Sona Jobarteh is the first female Kora virtuoso to come from a west African Griot family. Breaking away from tradition, she is a modern day pioneer in an ancient, male-dominated hereditary tradition that has been exclusively handed down from father to son for the past seven centuries.The Kora is a 21 stringed African harp, and is one of the most important instruments belonging to the Manding peoples of West Africa. It can be found in Gambia, Senegal, Mali, Guinea and Guinea-Bissau. The kora, along with a handful of other instruments, belongs exclusively to the griot families of west Africa. Only those who are born into one of these families have the exclusive right to take up these instruments professionally. Sona, who was born into one of the five principal West African Griot families, has become the first in her long family line to break from tradition by taking up this instrument professionally as a female.

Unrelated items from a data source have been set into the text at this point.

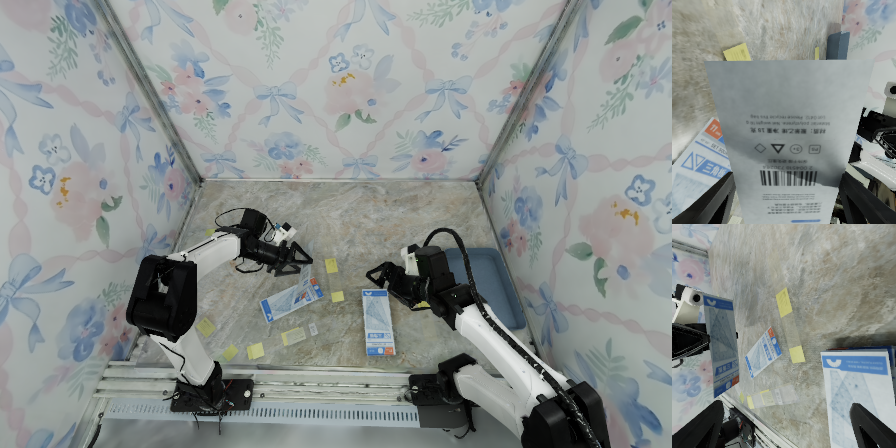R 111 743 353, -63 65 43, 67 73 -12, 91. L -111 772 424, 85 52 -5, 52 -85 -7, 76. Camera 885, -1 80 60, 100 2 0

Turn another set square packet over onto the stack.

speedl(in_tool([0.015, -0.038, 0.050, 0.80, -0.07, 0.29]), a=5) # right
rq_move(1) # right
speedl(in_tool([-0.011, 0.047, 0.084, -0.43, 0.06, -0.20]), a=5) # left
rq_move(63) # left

Her family carries a heavy reputation for renowned Kora masters, one being her Grandfather, Amadu Bansang Joberteh who was a Master Griot and remains a leading icon in Gambia’s cultural and musical history. Her cousin Toumani Diabaté is also known worldwide for his mastery of the Kora. Taught to play the kora at the age of four by her elder brother Tunde Jegede, Sona started her musical journey at a very young age, later further developing her expertise under the tutorship of her father Sanjally Jobarteh.The years spent working as a musician in the UK training in Classical institutions such as the Royal College of Music and Purcell School of music, as well as being a permanent member of her brother’s internationally acclaimed ACM Ensemble allowed Sona to become immersed in a world of musical diversity many could only dream of. Sona was able to work alongside internationally acclaimed artists such as Oumou Sangaré, Toumani Diabaté, Kasse Mady Diabaté and The BBC Symphony Orchestra. These many influences have come together to form one of most exciting new talents from the West African Griot tradition to hit the stage in recent years.
Sona has an effortless ability to blend different musical styles, not just between the West and Africa, but also between West African musical genres. She uses her innovative stance to talk about issues to do with cultural identity, gender, love and respect whilst still referencing and rooting herself firmly in her traditional cultural heritage. Sona represents her tradition in a way that is easiy accessible to her audiences from around the world, who are drawn in by her captivating voice, strong rhythms and catchy melodies.
In 2010 Sona composed the film score to the Multi-Award winning documentary film “The Motherland”, directed by Owen Alik Shahadah. For the accomplishment of this score Sona invented a new instrument which she named the ‘Nkora’. Drawing on her skills as a producer, singer and multi-instrumentalist this body of work sees Sona pioneering a new genre in Africa cinematic music.
One of Sona’s most captivating qualities is her voice. Although only pursuing her ability to sing later in life, she has fast been gaining a reputation for her voice alone. Most recently Sona’s vocals were featured in the Hollywood blockbuster movie “Mandela: Long Walk to Freedom” which was released in the United Kingdom in January 2014.
Over the past four years Sona has been carefully piecing together her band. Forming a UK-based band that is both sympathetic and sensitive to the subtle idioms of the Kora repertoire has not been an easy task, but Sona has now put together a group of inspiring musicians from different parts of Africa who manage to render her music beautifully onstage, whilst still embodying each of their own diverse musical identities. Whether the full band or a smaller acoustic ensemble, this group of musicians never fail to bring a rich, revitalising energy to the stage.